Only Lavandula angustifolia (English or True Lavender) varieties — including Hidcote, Munstead, and Allwood — are suitable for culinary use. These have the sweetest fragrance with low camphor content. Do NOT use Lavandin (L. × intermedia, including Grosso and Ploughman's Purple), Spanish or Stoechas lavender (L. stoechas), or French/Fringed lavender (L. dentata) for cooking — all have higher camphor and other aromatic compounds that create a medicinal, resinous taste in food. When buying lavender specifically for culinary use, look for Lavandula angustifolia on the plant label.
Is it true lavender stoechas is a weed in Victoria?
Yes — Lavandula stoechas (Spanish, Topped, or Italian Lavender) is declared an environmental weed in Victoria and Western Australia. It self-seeds readily and, when it escapes gardens into bushland, outcompetes native vegetation. Online Plants stocks Avonview (a stoechas × viridis hybrid, listed as a Grow Me Instead alternative in Queensland) and other selected cultivars — but we strongly recommend buyers in Victoria, Western Australia, and NSW check their local state and council regulations before planting stoechas-type lavender in open garden beds. Growing in sealed containers is the safest approach in restricted states.
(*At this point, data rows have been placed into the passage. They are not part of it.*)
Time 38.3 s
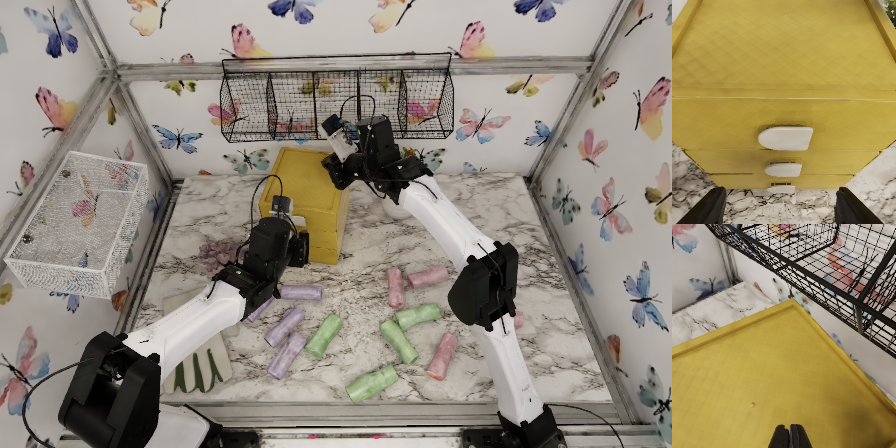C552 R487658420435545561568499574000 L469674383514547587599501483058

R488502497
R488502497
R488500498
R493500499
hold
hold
Why does my lavender keep dying?
The most common causes of lavender death in Australian gardens are: (1) Wet or waterlogged soil — lavender cannot tolerate poor drainage; in Melbourne's clay soils, raise the bed by 15–25cm and incorporate coarse grit. (2) Organic mulch against the crown — organic mulch retains moisture at the base of the plant and promotes crown rot; use gravel or crushed quartz as a crown mulch instead. (3) Insufficient sun — lavender needs 6–7 hours of direct sun daily; part-shade causes disease and reduced vigour. (4) Old age — lavender is naturally short-lived (5–10 years); replacement with fresh plants is often the most practical solution for older, declining specimens.
Can I grow lavender in Melbourne's clay soil?
Yes, but it requires soil preparation. Lavender's most important requirement is excellent drainage — Melbourne's heavy clay soils naturally retain moisture that will cause root rot. The solution: raise the planting bed 15–25cm above the surrounding soil level, incorporating coarse grit, gravel, and composted organic matter. Add dolomite lime to raise pH toward neutral-alkaline. Plant on the mound, not in a depression. Use crushed gravel or quartz as a crown mulch. Avoid planting at the base of slopes or in areas that collect water after rain. With these preparations, lavender performs reliably in Melbourne — the climate itself is excellent for English lavender and Lavandin varieties.